When good power becomes bad power

A good thing is happening. We're replacing the generator backing up the datacenter with a unit large enough to run both HVAC units. When the room was built in the 1999/2000 timeframe, it was presumed that one would be enough to keep the room cool enough. That's true to a point, but it didn't take into account localized hot-spots due to very hot running servers like the ones in our ESX cluster. Testing we've done shows that the temps do fall out of tolerance between 30 to 45 minutes after running on only one HVAC unit. So, we're setting things up to run both HVAC units. Good! It'd be even better if we could get a newer UPS since this one was nearly EOL when we bought it. But that's something for another capitol request.

Because we're replacing a generator, this means some unavoidable periods of time when the room is not fully protected and we'll be running on naked utility power. Like I said, this is unavoidable. Happily, utility power is pretty stable this time of year. We're having a bit of a hot-snap right now, so there is some concern about AC-related brown-outs but it isn't quite that hot yet. That's why the work is scheduled to be done during the cool part of the day.

Murphy did not agree with us. Yesterday, they spliced in the new generator transfer switch to the Bypass circuit of the UPS. This should have been a non-event since the main circuit was just fine and feeding load. Unfortunately for us, the monitor card on the UPS saw the Bypass circuit failing as a UTILITY FAIL event. What's more, it erroneously fired the ON_BATTERY event even though the UPS was not actually on battery. This started the shutdown timers on the servers with the UPS shutdown-service client on it. This is why things got Very Exiting around 8:57am yesterday, as these servers shut themselves down. On the plus side, things worked as they should. On the negative side, we were trusting a signal source that it turns out we shouldn't trust. Crap.

Then this morning. This morning they were splicing in the new transfer switch to the mains circuit, and during this time the UPS would be on Bypass leaving us on naked utility power. Once done, the new generator would be supporting the UPS. The next outage would be similar, putting the UPS on bypass, while they cut over to the new electrical panel downstairs.

Unfortunately for us, when the work was completed and we went through the UPS startup procedure, two things happened. First, we discovered that the Input breaker had tripped some time between when we shut the UPS down and opened the doors to start it back up. We (actually the WWU Facilities electricians, I was just shoulder surfing at this point) flipped the breaker to the On position, which gave the datacenter a transient power flicker on the order of 50ms-100ms, which didn't bring anything down. Second, when we got to the part of the startup procedure that says 'tell the UPS to turn on,' it failed with an error to the effect of, "incorrect phase rotation, startup aborted." This caused the electricians some great concern, and they went about validating their wiring.

Which tested out fine. The phases well and truely are wired in correctly. They have very high confidence in this. Which leaves something in the UPS being wonky. So they call the UPS vendor, who ends up sending a technician up from Seattle to look things over. He should be here any time now. Meanwhile, we've been on naked utility power since 7am this morning.

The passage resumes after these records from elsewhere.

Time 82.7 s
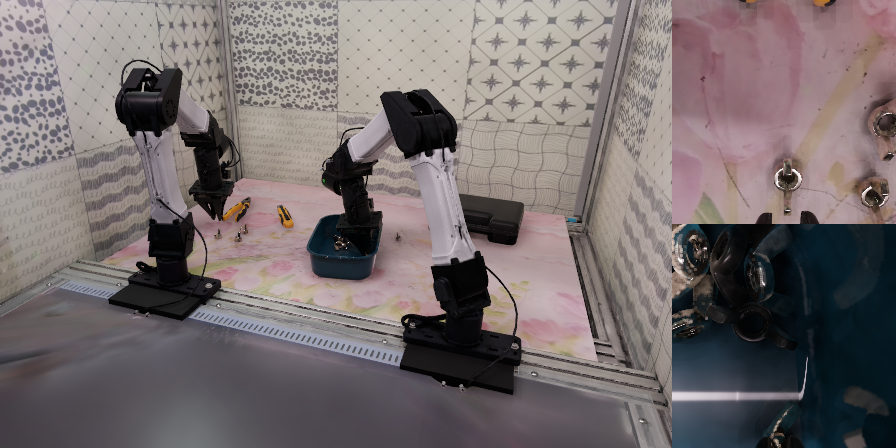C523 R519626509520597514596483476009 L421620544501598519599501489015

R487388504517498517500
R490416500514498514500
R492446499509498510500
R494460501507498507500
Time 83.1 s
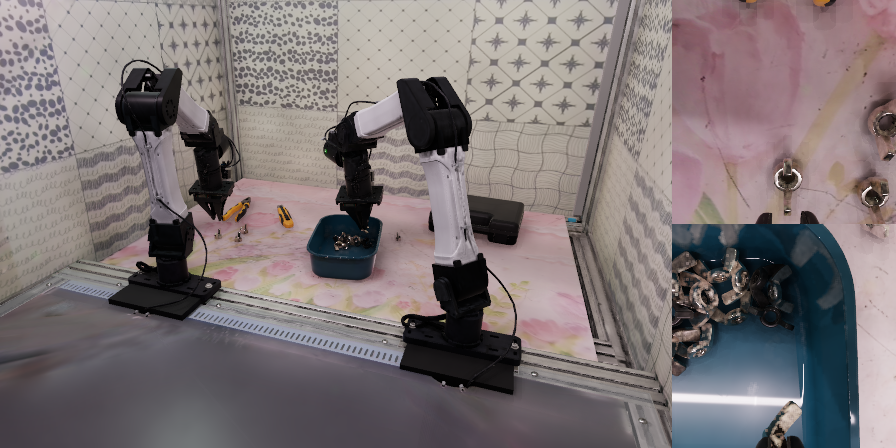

The electricians are very concerned about that Input breaker tripping. This is a 50KVA 3-phase UPS, and when those short out the arc it generates is more accurately described as an explosion. The breaker caught it, as it should, but it shows a highly energetic event was avoided. They do not have confidence that we can bring the UPS up without a blip in power to the main load. If not a full on surge if it fails the wrong way.

The decision was made to prepare for shutting the whole machine room down. This is not a decision made lightly, this is the week before finals so uptime is even more critical right now. This decision will have to be made by the Vice Provost or the President, and we haven't had word yet what they've decided. We hear they're considering the full shutdown to start at 1am. We're still planning for it.

This would mark the first time since the datacenter went production back in 2000 that we've had to gracefully shut the whole thing down. The closest we've come was last September when we had to shutdown the EVA3000 in order to upgrade it to an EVA6100, and all servers connected to it had to be shut down. We're guessing that it'll take 45 minutes to get everything down, and close to 90 minutes to bring it all up in the correct order. When the room is down is when the electricians will attempt to restart the UPS.

This is an all-hands thing, and we'll have to get in contact with the University parties that have servers in there so they can either shutdown for the night, or be here to shut down in person. We've designated a pair of admins to sleep through the event so they can be fresh for the morning disasters while the rest of us sleep in.

Of course, the powers-that-be may decide to risk another UPS restart with load. Who knows.

Once a decision has been made about what to do, I'm fairly certain an all-points email will go out if we decide the full shutdown is needed. This is why we get paid the big money.

EDIT: It is official. We're taking everything down starting at 1am tonight.